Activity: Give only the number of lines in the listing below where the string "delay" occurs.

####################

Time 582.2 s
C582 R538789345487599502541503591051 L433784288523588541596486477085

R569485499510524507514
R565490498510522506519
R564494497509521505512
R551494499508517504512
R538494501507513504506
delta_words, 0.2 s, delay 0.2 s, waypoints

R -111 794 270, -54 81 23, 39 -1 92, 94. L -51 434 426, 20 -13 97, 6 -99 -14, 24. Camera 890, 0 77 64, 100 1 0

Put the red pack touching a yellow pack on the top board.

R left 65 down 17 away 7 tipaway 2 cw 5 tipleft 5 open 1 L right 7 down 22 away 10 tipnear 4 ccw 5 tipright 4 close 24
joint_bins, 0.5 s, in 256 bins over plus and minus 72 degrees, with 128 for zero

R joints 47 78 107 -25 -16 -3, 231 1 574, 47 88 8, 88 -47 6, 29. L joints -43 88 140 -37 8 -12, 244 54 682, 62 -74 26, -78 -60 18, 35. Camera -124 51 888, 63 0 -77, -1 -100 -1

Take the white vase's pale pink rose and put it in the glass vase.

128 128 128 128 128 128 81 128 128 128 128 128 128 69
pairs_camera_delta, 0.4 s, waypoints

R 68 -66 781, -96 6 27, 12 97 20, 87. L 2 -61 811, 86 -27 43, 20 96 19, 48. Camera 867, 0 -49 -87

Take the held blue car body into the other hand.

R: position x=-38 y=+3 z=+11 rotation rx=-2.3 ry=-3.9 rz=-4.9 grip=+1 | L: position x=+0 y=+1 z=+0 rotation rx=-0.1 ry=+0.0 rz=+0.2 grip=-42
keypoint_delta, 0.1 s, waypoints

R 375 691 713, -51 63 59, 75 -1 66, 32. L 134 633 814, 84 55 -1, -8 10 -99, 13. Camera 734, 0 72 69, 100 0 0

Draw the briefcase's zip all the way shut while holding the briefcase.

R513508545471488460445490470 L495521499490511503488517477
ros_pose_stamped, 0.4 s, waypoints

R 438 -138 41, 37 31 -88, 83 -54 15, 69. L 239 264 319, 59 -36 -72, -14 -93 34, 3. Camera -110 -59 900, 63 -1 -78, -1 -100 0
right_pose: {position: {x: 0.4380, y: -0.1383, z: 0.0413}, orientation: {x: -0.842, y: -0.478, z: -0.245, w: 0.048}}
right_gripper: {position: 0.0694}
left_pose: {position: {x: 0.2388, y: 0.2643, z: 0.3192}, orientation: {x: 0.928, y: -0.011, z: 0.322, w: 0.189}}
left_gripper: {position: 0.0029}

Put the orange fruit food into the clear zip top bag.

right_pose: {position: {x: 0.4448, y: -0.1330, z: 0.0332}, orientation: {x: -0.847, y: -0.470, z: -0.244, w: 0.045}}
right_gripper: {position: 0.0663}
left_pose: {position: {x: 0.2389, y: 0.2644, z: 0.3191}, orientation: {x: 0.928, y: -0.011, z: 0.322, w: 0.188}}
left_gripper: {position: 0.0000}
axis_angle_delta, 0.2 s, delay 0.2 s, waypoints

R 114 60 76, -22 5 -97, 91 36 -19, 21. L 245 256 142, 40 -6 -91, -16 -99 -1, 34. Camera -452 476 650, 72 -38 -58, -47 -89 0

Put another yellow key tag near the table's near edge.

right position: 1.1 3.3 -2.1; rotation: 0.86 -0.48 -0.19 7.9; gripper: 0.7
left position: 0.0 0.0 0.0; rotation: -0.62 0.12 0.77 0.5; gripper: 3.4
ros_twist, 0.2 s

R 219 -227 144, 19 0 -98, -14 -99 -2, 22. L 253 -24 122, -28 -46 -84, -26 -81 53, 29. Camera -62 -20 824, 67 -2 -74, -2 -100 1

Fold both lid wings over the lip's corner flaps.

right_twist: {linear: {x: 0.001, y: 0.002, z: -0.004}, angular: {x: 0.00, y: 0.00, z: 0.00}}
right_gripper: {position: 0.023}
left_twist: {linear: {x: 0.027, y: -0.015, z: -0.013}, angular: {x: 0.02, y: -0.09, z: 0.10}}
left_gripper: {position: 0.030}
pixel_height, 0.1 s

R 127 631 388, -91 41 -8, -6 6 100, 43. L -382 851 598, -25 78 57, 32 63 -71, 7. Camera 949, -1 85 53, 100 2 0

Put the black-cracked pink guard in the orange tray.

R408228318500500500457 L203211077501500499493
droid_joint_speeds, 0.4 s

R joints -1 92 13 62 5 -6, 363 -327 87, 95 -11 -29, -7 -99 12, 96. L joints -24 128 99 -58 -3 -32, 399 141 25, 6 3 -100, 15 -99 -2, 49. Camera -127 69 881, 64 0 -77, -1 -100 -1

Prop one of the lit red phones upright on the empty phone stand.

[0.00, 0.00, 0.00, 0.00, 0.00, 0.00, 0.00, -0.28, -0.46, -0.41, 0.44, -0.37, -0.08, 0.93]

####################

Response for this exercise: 2